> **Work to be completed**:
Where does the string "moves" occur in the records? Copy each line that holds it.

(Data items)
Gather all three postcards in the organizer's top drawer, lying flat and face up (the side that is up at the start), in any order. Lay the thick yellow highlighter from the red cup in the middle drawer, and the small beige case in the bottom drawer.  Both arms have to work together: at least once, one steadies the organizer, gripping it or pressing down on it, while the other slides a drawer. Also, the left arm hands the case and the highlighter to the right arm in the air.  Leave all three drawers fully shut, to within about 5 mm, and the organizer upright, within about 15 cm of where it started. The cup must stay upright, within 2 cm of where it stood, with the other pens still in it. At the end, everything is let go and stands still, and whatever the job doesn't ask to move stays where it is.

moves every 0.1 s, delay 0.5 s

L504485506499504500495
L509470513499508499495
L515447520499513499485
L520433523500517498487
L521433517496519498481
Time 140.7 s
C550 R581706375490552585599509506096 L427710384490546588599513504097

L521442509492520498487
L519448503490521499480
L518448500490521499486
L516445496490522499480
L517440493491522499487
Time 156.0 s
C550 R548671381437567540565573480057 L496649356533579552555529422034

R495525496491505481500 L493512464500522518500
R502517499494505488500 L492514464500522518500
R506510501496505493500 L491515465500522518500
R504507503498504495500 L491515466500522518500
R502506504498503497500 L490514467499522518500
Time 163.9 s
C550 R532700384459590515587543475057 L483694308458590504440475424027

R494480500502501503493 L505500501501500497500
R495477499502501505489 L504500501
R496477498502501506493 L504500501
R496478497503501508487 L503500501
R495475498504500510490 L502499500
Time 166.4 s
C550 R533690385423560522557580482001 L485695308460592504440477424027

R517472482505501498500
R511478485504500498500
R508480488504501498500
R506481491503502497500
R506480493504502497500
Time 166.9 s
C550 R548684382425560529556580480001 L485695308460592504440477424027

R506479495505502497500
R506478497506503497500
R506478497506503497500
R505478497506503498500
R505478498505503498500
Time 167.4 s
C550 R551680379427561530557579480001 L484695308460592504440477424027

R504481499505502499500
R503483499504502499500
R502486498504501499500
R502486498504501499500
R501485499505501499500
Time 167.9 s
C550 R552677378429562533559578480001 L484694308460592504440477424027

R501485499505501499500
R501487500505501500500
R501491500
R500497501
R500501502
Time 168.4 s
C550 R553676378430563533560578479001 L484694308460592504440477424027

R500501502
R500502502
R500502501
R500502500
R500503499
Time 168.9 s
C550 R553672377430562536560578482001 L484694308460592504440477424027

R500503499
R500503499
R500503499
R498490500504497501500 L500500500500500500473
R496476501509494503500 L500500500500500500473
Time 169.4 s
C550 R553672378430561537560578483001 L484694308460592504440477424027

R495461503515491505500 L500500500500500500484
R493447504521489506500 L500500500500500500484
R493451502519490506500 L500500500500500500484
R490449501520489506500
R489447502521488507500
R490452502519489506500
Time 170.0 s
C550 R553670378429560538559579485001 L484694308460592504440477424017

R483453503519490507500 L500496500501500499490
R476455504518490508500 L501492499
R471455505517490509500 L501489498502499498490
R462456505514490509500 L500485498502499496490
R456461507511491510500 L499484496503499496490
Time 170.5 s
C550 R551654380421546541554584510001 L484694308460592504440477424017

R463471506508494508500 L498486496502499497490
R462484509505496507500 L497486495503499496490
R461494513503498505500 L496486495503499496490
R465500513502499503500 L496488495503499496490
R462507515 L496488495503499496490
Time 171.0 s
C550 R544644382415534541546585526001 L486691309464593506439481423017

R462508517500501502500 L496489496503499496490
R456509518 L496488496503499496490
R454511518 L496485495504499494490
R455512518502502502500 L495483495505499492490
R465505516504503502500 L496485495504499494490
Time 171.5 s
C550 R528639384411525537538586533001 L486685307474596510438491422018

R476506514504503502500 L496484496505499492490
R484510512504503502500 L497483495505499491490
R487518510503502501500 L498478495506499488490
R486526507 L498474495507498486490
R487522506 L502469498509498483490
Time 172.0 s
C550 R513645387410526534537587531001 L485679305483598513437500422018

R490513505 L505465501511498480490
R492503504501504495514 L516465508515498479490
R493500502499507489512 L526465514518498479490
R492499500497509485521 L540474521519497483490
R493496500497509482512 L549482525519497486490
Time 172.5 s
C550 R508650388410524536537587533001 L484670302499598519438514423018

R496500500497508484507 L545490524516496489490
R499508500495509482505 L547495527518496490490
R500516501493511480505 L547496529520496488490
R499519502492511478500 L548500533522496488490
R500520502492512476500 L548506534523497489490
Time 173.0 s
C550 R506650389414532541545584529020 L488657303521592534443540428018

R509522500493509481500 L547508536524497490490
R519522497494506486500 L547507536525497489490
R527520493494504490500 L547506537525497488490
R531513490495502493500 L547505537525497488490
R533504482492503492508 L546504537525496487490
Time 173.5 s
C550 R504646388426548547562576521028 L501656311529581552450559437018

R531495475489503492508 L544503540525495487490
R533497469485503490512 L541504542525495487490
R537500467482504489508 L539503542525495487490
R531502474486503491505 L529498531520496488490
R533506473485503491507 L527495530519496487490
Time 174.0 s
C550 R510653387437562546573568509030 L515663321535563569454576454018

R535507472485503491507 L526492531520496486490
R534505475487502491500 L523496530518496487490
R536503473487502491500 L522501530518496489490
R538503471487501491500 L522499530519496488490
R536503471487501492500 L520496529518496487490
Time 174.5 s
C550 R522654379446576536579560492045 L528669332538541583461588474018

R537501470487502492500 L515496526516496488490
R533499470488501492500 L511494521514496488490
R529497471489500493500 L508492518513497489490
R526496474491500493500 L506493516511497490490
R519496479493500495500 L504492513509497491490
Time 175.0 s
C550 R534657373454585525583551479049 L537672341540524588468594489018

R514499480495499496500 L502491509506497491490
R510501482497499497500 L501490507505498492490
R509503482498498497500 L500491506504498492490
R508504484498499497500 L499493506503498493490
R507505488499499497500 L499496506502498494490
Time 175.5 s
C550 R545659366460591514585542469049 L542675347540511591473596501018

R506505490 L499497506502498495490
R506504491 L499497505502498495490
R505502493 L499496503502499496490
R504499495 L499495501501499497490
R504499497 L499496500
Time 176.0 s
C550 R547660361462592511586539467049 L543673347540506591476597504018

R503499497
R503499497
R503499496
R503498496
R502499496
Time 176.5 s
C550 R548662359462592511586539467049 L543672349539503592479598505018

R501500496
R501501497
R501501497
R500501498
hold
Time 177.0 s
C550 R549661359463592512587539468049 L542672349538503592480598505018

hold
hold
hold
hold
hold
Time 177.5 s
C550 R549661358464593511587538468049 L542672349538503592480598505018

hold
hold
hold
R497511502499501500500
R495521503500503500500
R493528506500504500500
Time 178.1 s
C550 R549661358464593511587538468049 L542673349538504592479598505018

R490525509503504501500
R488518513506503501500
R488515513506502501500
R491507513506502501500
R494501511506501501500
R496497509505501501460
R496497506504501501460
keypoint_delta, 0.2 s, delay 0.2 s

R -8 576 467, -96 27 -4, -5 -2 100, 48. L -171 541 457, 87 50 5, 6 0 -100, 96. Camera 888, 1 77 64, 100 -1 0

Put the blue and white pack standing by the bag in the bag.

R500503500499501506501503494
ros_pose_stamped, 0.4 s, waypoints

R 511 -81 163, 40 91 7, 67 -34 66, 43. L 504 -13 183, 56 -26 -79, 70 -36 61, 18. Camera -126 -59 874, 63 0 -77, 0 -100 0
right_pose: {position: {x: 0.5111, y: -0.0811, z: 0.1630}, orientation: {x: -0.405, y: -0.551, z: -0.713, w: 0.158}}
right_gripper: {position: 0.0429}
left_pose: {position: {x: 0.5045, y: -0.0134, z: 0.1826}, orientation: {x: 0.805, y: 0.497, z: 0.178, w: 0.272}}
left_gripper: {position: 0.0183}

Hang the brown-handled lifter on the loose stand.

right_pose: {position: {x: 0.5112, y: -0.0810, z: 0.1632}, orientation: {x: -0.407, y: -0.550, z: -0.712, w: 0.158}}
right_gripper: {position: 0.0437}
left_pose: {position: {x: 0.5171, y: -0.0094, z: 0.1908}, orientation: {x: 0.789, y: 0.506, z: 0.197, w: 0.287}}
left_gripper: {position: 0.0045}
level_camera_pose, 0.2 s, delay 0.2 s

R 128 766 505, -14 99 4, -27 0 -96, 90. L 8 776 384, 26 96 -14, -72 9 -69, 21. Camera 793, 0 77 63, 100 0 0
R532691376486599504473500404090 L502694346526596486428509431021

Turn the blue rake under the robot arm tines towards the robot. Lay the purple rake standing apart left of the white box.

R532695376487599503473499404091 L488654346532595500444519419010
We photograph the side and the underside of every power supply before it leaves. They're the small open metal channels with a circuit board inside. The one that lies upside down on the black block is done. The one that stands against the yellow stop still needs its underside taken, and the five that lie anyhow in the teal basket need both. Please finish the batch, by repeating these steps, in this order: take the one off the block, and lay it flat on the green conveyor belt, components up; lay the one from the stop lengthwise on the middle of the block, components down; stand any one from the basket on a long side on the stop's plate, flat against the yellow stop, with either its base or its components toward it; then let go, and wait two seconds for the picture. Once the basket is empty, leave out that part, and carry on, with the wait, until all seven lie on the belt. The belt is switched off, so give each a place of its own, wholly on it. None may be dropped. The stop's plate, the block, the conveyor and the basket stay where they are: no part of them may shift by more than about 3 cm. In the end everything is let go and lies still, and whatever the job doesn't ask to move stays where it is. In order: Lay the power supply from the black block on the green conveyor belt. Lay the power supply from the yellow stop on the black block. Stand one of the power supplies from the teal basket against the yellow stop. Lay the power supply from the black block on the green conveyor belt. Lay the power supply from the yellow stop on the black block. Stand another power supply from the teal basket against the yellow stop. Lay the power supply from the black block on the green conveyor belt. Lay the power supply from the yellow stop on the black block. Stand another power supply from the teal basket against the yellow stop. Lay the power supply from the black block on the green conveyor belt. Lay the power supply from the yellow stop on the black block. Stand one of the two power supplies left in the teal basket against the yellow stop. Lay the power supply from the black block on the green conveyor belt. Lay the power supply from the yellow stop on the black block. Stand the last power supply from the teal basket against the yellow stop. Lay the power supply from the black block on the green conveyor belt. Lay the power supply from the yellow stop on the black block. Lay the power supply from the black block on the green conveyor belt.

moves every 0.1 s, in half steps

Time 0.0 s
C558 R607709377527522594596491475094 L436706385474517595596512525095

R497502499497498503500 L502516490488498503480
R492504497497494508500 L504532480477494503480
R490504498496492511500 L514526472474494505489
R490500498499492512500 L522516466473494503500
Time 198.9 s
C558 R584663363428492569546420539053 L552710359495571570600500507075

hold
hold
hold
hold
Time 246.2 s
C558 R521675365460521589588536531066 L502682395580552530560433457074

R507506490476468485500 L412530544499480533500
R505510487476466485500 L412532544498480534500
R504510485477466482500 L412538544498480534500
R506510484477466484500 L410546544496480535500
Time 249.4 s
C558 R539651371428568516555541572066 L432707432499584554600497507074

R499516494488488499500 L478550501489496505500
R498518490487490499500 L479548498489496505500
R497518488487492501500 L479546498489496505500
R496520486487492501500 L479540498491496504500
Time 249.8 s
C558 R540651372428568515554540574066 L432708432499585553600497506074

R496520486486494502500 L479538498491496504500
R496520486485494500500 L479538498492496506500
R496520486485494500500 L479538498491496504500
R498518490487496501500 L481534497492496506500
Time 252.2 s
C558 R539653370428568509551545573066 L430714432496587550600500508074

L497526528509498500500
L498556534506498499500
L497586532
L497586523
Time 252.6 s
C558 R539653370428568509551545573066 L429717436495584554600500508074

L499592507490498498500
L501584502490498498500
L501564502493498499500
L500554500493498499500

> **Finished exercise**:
moves every 0.1 s, delay 0.5 s
moves every 0.1 s, in half steps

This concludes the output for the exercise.